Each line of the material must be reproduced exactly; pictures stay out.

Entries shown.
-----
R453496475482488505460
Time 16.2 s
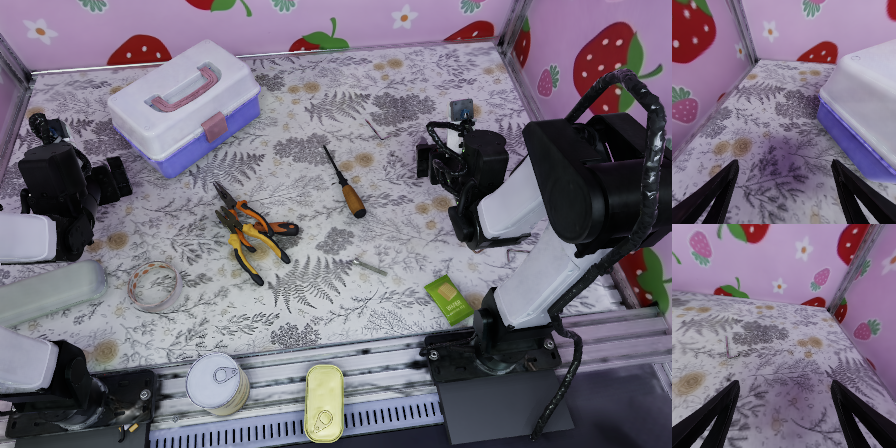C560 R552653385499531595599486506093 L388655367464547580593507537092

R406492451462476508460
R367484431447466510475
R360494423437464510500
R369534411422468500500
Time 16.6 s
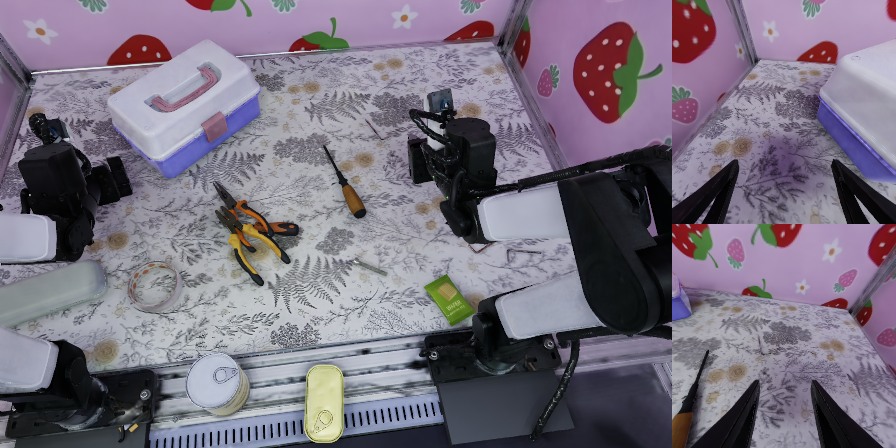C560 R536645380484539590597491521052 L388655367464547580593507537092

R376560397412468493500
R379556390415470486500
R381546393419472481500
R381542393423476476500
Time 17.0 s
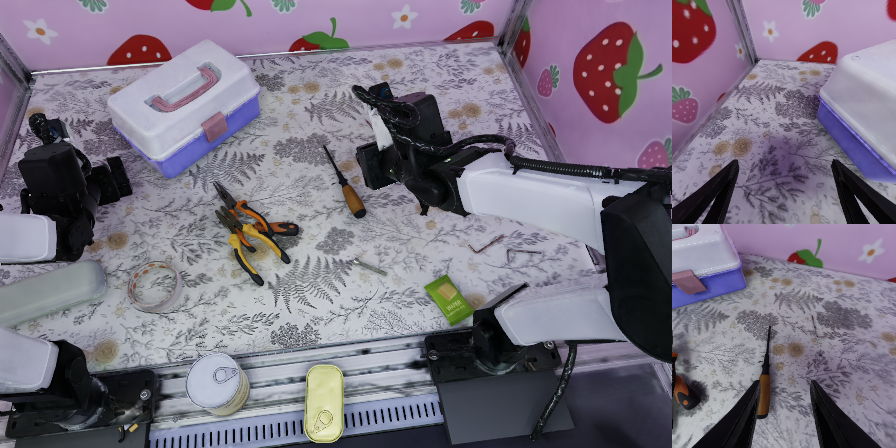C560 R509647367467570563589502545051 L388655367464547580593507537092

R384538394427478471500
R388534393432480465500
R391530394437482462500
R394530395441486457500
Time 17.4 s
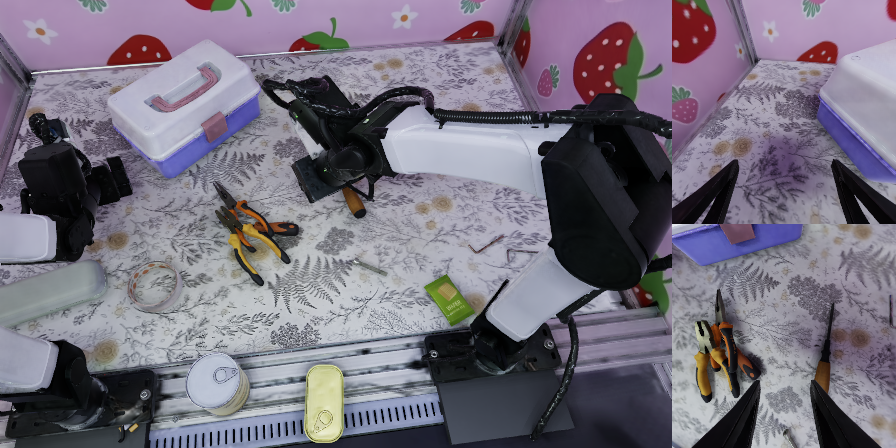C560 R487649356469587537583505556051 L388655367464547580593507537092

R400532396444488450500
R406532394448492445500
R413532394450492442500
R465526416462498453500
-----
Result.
R453496475482488505460
Time 16.2 s
C560 R552653385499531595599486506093 L388655367464547580593507537092

R406492451462476508460
R367484431447466510475
R360494423437464510500
R369534411422468500500
Time 16.6 s
C560 R536645380484539590597491521052 L388655367464547580593507537092

R376560397412468493500
R379556390415470486500
R381546393419472481500
R381542393423476476500
Time 17.0 s
C560 R509647367467570563589502545051 L388655367464547580593507537092

R384538394427478471500
R388534393432480465500
R391530394437482462500
R394530395441486457500
Time 17.4 s
C560 R487649356469587537583505556051 L388655367464547580593507537092

R400532396444488450500
R406532394448492445500
R413532394450492442500
R465526416462498453500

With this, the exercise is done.